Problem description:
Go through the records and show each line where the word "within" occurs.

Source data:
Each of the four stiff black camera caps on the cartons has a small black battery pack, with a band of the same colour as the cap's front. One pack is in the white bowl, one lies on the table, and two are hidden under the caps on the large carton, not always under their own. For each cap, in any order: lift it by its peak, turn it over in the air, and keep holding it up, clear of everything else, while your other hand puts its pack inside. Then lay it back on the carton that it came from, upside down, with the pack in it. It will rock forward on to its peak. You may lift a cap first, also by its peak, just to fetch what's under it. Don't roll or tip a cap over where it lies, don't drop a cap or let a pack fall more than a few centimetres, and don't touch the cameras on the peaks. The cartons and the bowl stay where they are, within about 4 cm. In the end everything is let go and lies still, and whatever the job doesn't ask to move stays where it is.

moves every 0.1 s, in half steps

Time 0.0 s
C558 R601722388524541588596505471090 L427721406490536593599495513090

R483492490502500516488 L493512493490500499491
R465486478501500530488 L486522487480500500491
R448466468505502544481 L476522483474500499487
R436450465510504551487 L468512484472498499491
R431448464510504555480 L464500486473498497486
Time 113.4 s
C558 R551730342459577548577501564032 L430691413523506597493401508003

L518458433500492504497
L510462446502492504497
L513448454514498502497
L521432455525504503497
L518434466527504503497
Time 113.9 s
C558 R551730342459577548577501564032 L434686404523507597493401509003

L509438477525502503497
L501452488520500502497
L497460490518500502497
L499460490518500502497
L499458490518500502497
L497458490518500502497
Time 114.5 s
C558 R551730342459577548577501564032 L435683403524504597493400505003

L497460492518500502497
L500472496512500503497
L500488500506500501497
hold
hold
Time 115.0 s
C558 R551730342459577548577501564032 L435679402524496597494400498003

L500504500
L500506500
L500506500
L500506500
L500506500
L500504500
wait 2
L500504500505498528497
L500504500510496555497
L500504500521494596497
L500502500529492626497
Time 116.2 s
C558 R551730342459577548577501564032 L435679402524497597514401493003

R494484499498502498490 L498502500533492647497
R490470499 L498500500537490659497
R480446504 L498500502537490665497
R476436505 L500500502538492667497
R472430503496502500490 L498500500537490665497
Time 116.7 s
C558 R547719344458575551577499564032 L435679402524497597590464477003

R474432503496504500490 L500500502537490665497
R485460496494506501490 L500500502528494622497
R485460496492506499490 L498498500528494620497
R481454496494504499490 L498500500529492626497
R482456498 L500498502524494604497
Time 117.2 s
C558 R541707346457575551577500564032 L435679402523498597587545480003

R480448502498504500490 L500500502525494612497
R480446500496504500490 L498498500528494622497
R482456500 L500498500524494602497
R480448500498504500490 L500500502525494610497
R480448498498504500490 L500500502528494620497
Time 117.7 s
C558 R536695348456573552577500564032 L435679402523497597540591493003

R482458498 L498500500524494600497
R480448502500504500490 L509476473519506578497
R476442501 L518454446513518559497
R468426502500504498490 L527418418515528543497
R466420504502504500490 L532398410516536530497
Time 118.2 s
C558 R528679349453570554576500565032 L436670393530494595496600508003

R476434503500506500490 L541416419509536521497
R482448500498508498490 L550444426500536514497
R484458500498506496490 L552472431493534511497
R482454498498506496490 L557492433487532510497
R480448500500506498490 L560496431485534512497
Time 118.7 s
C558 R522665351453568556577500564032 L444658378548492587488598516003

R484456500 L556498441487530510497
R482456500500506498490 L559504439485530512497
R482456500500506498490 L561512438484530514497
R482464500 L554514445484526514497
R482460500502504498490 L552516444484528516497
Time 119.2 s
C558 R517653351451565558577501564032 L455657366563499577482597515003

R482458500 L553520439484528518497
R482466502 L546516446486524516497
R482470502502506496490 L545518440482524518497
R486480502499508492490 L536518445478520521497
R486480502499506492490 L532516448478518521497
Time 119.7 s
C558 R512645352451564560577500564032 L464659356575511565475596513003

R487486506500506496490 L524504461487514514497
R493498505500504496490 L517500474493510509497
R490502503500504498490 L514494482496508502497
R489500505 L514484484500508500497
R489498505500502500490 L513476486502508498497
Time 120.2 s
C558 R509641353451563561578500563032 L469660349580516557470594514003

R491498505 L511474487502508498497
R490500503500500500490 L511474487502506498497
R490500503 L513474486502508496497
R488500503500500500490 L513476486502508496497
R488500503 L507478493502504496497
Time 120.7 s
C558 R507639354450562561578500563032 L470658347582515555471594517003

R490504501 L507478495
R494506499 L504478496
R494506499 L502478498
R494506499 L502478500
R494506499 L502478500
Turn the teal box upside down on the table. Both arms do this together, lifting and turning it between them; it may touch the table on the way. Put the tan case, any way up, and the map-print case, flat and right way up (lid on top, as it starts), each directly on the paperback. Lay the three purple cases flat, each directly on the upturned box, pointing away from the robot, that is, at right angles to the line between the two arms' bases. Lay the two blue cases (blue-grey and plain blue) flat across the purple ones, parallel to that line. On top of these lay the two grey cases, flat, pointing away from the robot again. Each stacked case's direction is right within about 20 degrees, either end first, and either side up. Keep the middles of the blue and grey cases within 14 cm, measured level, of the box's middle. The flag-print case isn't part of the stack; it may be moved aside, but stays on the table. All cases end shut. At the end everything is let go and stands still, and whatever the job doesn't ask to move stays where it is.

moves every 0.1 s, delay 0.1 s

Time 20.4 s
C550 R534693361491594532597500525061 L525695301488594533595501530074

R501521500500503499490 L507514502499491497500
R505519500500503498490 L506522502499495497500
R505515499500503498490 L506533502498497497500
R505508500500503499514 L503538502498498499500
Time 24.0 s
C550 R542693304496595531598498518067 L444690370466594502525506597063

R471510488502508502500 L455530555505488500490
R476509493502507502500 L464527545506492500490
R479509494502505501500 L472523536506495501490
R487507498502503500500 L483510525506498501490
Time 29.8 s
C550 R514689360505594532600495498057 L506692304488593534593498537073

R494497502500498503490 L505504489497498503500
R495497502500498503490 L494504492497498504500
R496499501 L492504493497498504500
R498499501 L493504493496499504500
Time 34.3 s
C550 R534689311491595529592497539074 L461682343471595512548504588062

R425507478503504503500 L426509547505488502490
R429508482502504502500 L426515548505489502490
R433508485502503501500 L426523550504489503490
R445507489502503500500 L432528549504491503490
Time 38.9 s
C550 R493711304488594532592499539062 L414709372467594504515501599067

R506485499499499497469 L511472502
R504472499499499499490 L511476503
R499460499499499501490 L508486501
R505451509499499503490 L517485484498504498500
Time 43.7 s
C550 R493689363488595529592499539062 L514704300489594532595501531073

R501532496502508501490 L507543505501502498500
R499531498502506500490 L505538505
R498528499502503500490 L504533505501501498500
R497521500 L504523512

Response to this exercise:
Each of the four stiff black camera caps on the cartons has a small black battery pack, with a band of the same colour as the cap's front. One pack is in the white bowl, one lies on the table, and two are hidden under the caps on the large carton, not always under their own. For each cap, in any order: lift it by its peak, turn it over in the air, and keep holding it up, clear of everything else, while your other hand puts its pack inside. Then lay it back on the carton that it came from, upside down, with the pack in it. It will rock forward on to its peak. You may lift a cap first, also by its peak, just to fetch what's under it. Don't roll or tip a cap over where it lies, don't drop a cap or let a pack fall more than a few centimetres, and don't touch the cameras on the peaks. The cartons and the bowl stay where they are, within about 4 cm. In the end everything is let go and lies still, and whatever the job doesn't ask to move stays where it is.
Turn the teal box upside down on the table. Both arms do this together, lifting and turning it between them; it may touch the table on the way. Put the tan case, any way up, and the map-print case, flat and right way up (lid on top, as it starts), each directly on the paperback. Lay the three purple cases flat, each directly on the upturned box, pointing away from the robot, that is, at right angles to the line between the two arms' bases. Lay the two blue cases (blue-grey and plain blue) flat across the purple ones, parallel to that line. On top of these lay the two grey cases, flat, pointing away from the robot again. Each stacked case's direction is right within about 20 degrees, either end first, and either side up. Keep the middles of the blue and grey cases within 14 cm, measured level, of the box's middle. The flag-print case isn't part of the stack; it may be moved aside, but stays on the table. All cases end shut. At the end everything is let go and stands still, and whatever the job doesn't ask to move stays where it is.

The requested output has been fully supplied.